What about adding motorways? OSM indicates routes with M prefix. Dunno if they are signed.
The M routes are metropolitan routes, a minority of which are motorways. South Africa signs motorway status with blue signs (instead of green), not with a particular alphanumeric route designation. Si404 has already drafted zaff, which will add a lot of freeways/motorways not already in zafn or zafr.
Metropolitan routes are signed (in theory). In peer reviewing zafr, I noticed Capetown signs most M routes quite well, and Johannesburg maybe used to sign its system well, but most of the signs have vanished. The other cities with M routes seem to lie somewhere in the middle. I have yet to find any official lists of M routes, but Wikipedia has detailed route descriptions for Johannesburg, as well as summarized route descriptions for East London/Buffalo City, Capetown, Pretoria/Tshwane, Durban/Ethekwini, Bloemfontein/Mangaung, Port Elizabeth/Gqeberha, and Pietermaritzburg.

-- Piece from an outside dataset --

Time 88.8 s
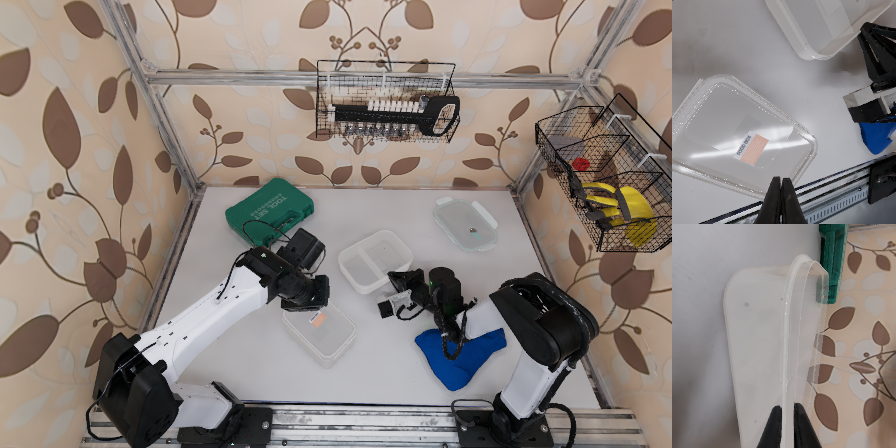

I also stumbled across small metropolitan route systems in Welkom and in Vereeniging and Vanderbijlpark, which are not documented at all on Wikipedia. It's quite possible that there are other systems that I am unaware of.
In theory, I think adding metropolitan routes would be worthwhile, since most large cities (excluding Johannesburg) don't have a lot of R routes in the urban and suburban areas. In practice, drafting some systems would be quite difficult. Signage is often deficient, and in some cases is even contradictory. (See my confusion over the correct route of East London's M18 above.) I also don't know the extent to which the Wikipedia lists are complete. For example,
M20 is missing from the list of East London's M routes.
What about 3-digit R routes e.g. Cape Town's outer beltway R300?
This is the logical next step if we want to add more routes in South Africa (which I think we should, since the routes we currently have mapped are quite sparse compared to the average U.S. state or European country). Wikipedia lists 230 regional routes. If we mapped them, we would get a slightly different number for three reasons:
1. The R100s are old alignments of national routes, and therefore most are split into multiple discontinuous segments that we would have to draft as separate routes.
2. At least several are unsigned and have been for well over a decade, despite appearing in the RDDA (such as R724).
3. Wikipedia is missing at least one route (R373).
Unfortunately, the RDDA isn't a trustworthy source for all of the regional routes because it is outdated. I came across numerous examples where a regional route had been decommissioned, and the number had quickly been reassigned to a new route in a completely different location.